When Minister for Health Mark Butler finally rose to say Australians had not, contrary to Dutton’s assertions, voted against closing the gap, Dutton returned to his rhetorical vagrancy and yelled, “You have divided the country!” forcing Butler in turn to calmly scold him, as though he were a small child: “We’ve got angry interjections,” he said. It was unedifying, it was crass. It was all very Dutton.
It was also very contradictory. After tying much of his campaign against the Voice to Martin Luther King Jr’s rhetoric of colour-blind, universal dignity, here was Trumpy Dutton, embracing the narrowness of identity politics for white people with all the same sanctimonious hectoring the right routinely assigns to the left. Faux civic unity — that magical promise the Voice’s defeat would herald the end of racial division forever — was yesterday’s tactic. Today’s tactics demanded that Dutton dispense with that deceit.
In this depraved new world, there couldn’t possibly be any return to the frontbench for moderate Liberal MP Julian Leeser. No, warned Dutton’s closest, Pontius Leeser must serve his time. And as for “et tu, Bridget Archer” — she who dared to take a principled stance and cross the floor fame — it seems she’s probably on the way out, and with her the party’s convention of voting according to conscience, if Dutton’s unhinged chat to Ray Hadley the other day is anything to go by.
After all, there’s simply no room for moderates and Burkean conservatism if disciplined outrage politics is the name of the game. On the contrary, this is a time to rage against wind farms, to shout from the rooftops for a ban on Palestinian rallies, to call for the deportation of protesters, to lie and accuse Albanese of not condemning anti-Semitism, to also accuse him of not being partisan enough on Israel, to use even more inflammatory language on the humanitarian disaster unfolding in Gaza for pure political advantage. Never mind ASIO chief Mike Burgess’ calls to cease and desist.
This is Dutton laid bare, unstoppable, logorrheic and shameless. The country’s would-be aspiring fascist — a serial disrupter of scale, great muddler of messages, doing and saying whatever he thinks necessary to win power, groping for a win. Even if it dehumanises First Nations peoples, even if defiles the seat of democracy in the process, even if it unleashes social unrest and whatever Hannah Arendt said about the sweeping menace of cynicism. Oh well, shrugs Dutton.
But then you hear it. The chords of self-doubt, the desperation to speak reality into existence, the anxiety his moon shot date with relevance will never materialise.
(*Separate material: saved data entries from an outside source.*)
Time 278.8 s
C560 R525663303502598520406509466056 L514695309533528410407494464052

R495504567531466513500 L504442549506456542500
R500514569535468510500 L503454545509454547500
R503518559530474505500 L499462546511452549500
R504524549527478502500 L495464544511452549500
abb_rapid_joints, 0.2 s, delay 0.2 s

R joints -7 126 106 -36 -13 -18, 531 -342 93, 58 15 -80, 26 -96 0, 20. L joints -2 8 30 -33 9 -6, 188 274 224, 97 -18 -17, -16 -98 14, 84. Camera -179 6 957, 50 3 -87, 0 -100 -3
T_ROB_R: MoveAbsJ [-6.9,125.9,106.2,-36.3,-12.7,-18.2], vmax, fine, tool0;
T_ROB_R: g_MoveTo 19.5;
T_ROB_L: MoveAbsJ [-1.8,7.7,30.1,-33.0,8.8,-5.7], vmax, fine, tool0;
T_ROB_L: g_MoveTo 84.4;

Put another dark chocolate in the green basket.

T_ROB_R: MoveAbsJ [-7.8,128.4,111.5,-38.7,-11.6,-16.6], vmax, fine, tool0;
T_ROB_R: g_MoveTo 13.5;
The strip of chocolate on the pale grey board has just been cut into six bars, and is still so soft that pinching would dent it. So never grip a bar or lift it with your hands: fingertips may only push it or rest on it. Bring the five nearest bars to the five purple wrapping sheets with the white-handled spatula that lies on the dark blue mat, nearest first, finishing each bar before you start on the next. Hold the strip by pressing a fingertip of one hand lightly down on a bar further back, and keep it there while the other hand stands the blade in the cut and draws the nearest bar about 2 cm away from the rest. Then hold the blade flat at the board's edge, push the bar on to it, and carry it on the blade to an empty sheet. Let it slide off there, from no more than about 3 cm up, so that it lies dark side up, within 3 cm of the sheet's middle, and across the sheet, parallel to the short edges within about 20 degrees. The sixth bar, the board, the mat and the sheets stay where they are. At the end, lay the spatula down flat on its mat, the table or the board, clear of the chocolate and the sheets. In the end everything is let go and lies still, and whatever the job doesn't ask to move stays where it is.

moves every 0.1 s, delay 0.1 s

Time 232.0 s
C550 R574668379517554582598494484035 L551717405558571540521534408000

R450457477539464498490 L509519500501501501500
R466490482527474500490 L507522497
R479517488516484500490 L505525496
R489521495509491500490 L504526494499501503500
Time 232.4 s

Albanese is a “completely different bloke”, he says, a “shadow of his former self”, he insists. He sounded beaten, as though he’d already lost his nerve. The type of person utterly distracted by Newspoll — that one space where all right-wing claims of progressive bias fall to the wayside and shattering reality looms.
So there he was, tragedy and farce at the same time, the grasper, the lurcher, as though he can see it all laid out so clearly before him: the crushing election loss, the disappointment, the utter existential futility of it all. Dutton as Trump, minus the charisma. A man without a conscience, with no nagging sense of public duty, no talent for government or leadership, but plenty of scope for stinging humiliation.
The show can’t go on, but somehow it will. Until it doesn’t. Until the foundations crack and crumble, and stone becomes sand. Until this lost sock behind the dryer is forced to face the music. In the meantime, pretending to win is all that matters, a permanent state: bellum omnium contra omnes.